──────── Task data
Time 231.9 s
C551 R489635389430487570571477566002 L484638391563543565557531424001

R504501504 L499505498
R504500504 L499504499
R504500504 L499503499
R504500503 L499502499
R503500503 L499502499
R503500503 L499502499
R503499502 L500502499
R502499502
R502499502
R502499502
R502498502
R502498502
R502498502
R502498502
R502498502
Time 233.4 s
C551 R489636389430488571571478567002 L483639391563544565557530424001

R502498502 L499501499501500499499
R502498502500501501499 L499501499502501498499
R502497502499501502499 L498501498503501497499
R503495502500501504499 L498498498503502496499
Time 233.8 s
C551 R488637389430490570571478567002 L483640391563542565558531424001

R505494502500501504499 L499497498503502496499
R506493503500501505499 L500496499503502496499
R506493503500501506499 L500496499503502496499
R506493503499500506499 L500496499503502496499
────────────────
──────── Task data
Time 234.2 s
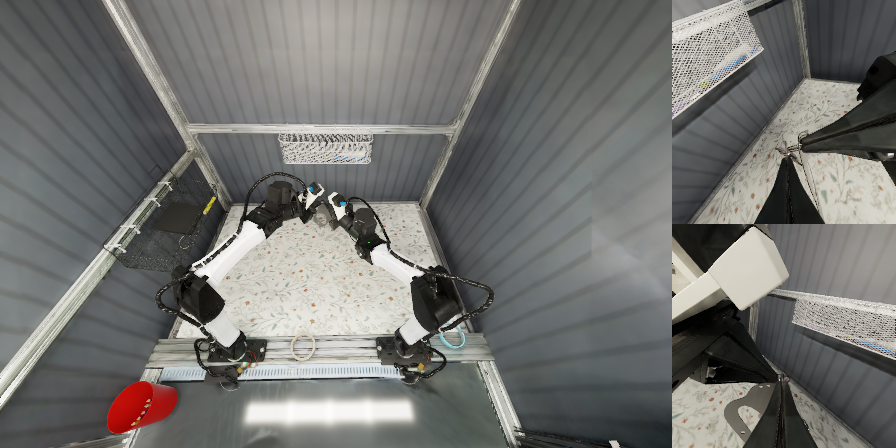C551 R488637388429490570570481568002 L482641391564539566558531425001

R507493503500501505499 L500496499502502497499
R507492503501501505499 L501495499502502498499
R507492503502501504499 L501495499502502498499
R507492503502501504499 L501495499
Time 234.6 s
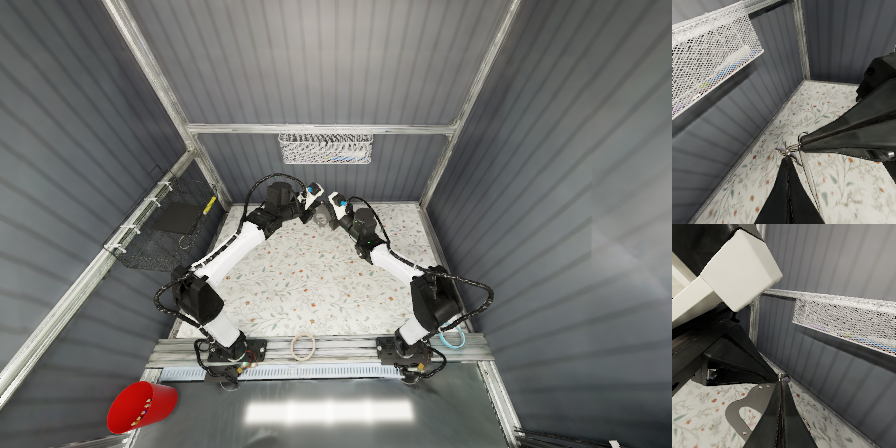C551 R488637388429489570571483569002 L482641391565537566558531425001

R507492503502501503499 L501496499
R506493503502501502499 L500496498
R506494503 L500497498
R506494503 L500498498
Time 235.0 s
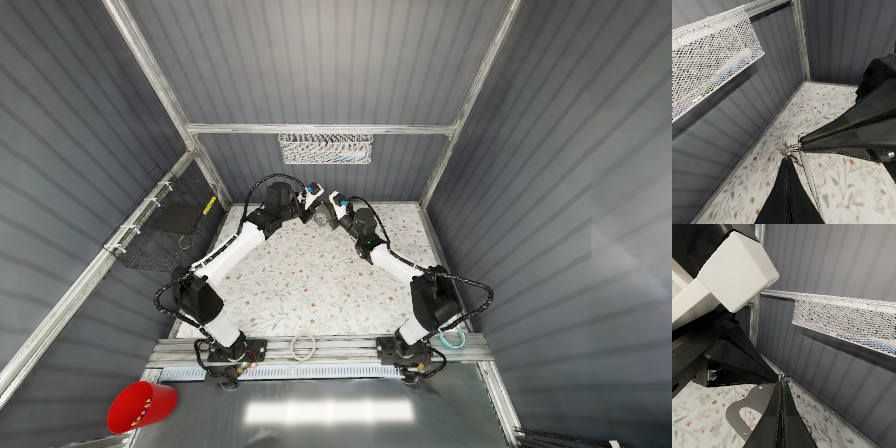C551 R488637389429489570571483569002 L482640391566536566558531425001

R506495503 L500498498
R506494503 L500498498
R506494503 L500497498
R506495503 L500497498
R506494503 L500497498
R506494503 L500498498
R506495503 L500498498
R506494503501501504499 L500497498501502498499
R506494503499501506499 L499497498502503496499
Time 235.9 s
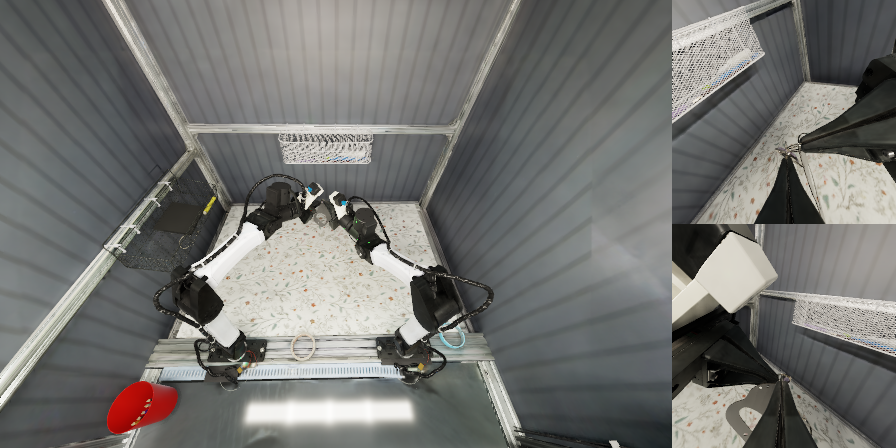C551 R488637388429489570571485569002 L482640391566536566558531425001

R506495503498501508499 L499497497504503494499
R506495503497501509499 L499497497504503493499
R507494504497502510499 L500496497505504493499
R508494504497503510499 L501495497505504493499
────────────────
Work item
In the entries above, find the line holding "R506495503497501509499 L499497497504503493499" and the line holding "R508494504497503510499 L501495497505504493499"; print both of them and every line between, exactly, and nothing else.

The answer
R506495503497501509499 L499497497504503493499
R507494504497502510499 L500496497505504493499
R508494504497503510499 L501495497505504493499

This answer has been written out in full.